Diversity Discussion Drives AFI DOCS Filmmaker Forum
The annual AFI DOCS Filmmaker Forum, presented in association with IDA and Women Make Movies, was held this year from June 23-26 at the AFI DOCS Festival Hub in downtown Washington, DC. Diversity and inclusion were the central themes of the first two days, which was sponsored by the Center for Public Broadcasting (CPB).
In her introduction, Jennifer MacArthur, CPB Filmmaker Forum Producer, acknowledged her initial reluctance to take on the topic. "I felt like the conversation around this area had been stalled," she admitted. "But what's exciting to me is to see the conversations happening out in the world, between young people and older generations. The conversations are changing and the way we're thinking about diversity and inclusion is changing."
The forum started with the panel "Beyond the Black/White Divide," featuring Ramona Diaz (The Learning, Don't Stop Believin'), Carlos Sandoval (The State of Arizona) and Danielle Jackson, co-founder of the Bronx Documentary Center. The panel was moderated by Angie Chuang, associate professor at American University, and was a continuation of the #OscarsSoWhite conversations that emerged following Chris Rock's controversial Oscars monologue earlier this year.
Chuang said that she was "personally conflicted" during the Chris Rock monologue. "He was having this totally subversive moment where he was pushing back against a white paradigm, and in doing so he made a pretty crude and not funny anti-Asian American joke," she noted. "And it brought back a familiar conversation: When we [people of color] push back, when we gain something, does it have to be at the expense of each other? Is the slice that we get only so big, and do we end up fighting each other for it? And who sliced up the pie this way, anyway?"

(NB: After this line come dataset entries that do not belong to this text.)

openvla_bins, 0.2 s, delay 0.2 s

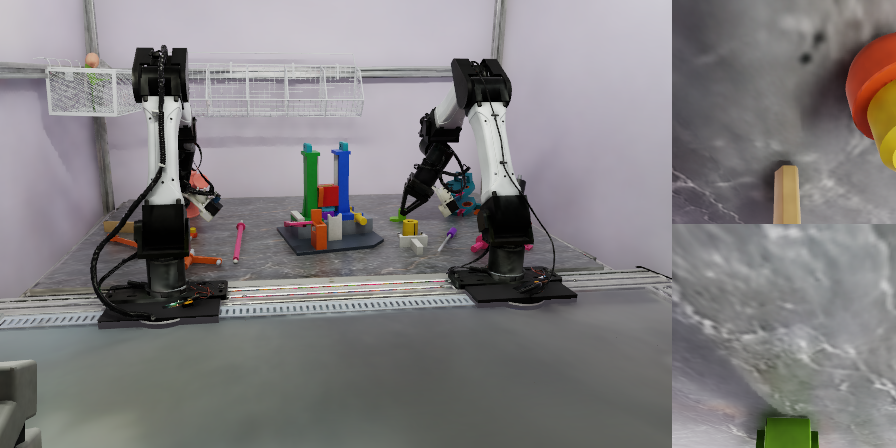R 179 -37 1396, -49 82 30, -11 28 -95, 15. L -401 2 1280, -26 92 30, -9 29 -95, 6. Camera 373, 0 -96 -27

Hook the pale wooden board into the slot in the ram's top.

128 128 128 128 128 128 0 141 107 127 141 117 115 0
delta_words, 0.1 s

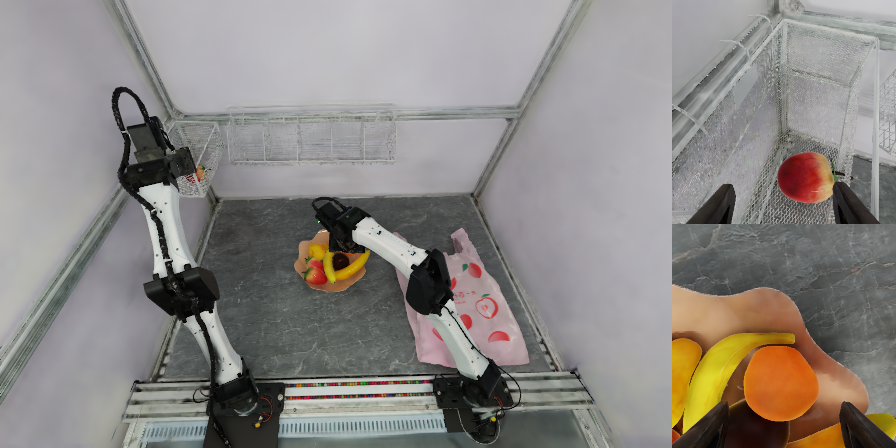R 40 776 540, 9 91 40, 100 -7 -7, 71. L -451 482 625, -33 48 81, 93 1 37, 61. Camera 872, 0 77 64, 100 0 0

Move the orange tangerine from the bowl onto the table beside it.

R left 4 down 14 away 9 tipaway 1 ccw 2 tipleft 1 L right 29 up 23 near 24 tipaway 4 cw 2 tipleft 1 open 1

The panel also built on the question that journalist Jose Antonio Vargas raised in Medium.com when he wrote that "when the media does talk about race…it's always white vs. something. But what about the conversations people of color have across and within their communities?" The panelists said this topic is particularly pertinent as the United States moves toward a "majority minority" population, and at various times the panelists called the topic "fragile," "private" and "dirty laundry," but agreed that documentary and public media are the best places to have these conversations.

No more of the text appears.